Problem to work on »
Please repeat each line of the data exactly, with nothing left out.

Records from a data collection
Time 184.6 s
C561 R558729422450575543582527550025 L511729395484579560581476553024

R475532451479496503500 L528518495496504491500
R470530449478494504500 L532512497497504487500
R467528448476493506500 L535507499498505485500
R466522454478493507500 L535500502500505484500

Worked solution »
Time 184.6 s
C561 R558729422450575543582527550025 L511729395484579560581476553024

R475532451479496503500 L528518495496504491500
R470530449478494504500 L532512497497504487500
R467528448476493506500 L535507499498505485500
R466522454478493507500 L535500502500505484500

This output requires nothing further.